Wright, Kevin (2023). Will the Real Hopkins Statistic Please Stand Up? The R Journal, 14, 281-291. https://journal.r-project.org/articles/RJ-2022-055/ https://doi.org/10.32614/RJ-2022-055 (not yet active)

Notes on public literature and code related to Hopkins statistic.

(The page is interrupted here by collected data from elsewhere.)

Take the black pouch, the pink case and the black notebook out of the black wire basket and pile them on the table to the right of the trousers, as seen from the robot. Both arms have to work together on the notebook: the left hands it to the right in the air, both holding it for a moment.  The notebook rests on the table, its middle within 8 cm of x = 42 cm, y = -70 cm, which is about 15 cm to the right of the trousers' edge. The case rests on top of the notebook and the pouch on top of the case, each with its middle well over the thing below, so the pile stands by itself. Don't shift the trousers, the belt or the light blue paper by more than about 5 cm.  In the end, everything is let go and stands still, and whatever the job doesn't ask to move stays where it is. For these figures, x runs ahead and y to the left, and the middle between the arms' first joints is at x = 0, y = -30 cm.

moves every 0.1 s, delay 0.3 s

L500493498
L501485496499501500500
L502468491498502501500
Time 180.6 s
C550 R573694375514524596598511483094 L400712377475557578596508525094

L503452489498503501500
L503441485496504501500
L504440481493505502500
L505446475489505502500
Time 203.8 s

"fixme" means I should contact the authors to suggest corrections.

R / factoextra

Update: Submitted bug report https://github.com/kassambara/factoextra/issues/160

These two examples are from the factoextra::get_clust_tendency function, which uses a copy of the clustertend::hopkins code and therefore (incorrectly) uses d=1.

library(factoextra)
get_clust_tendency
get_clust_tendency(iris[,-5], n = 50)
# use hopkins( d=1 ) to match
hopkins::hopkins(iris[,-5], m=50, d=1)

# Random uniformly distributed dataset (no inherent clusters)
set.seed(123)
random_df <- apply(iris[, -5], 2, 
                   function(x){runif(length(x), min(x), max(x))}
                   )
get_clust_tendency(random_df, n = 50)
hopkins::hopkins(random_df, m=50, d=1)

R / spatstat.core

Seems to be correct for 2-column data. Probably not for 3-column data etc. fixme

The code for hopskel is abstracted, so hard to read, but it appears to use d=2. Also, the function calculates A=mean(dX^2)/mean(dU^2). We can convert to the hopkins::hopkins scale via 1/(1+A).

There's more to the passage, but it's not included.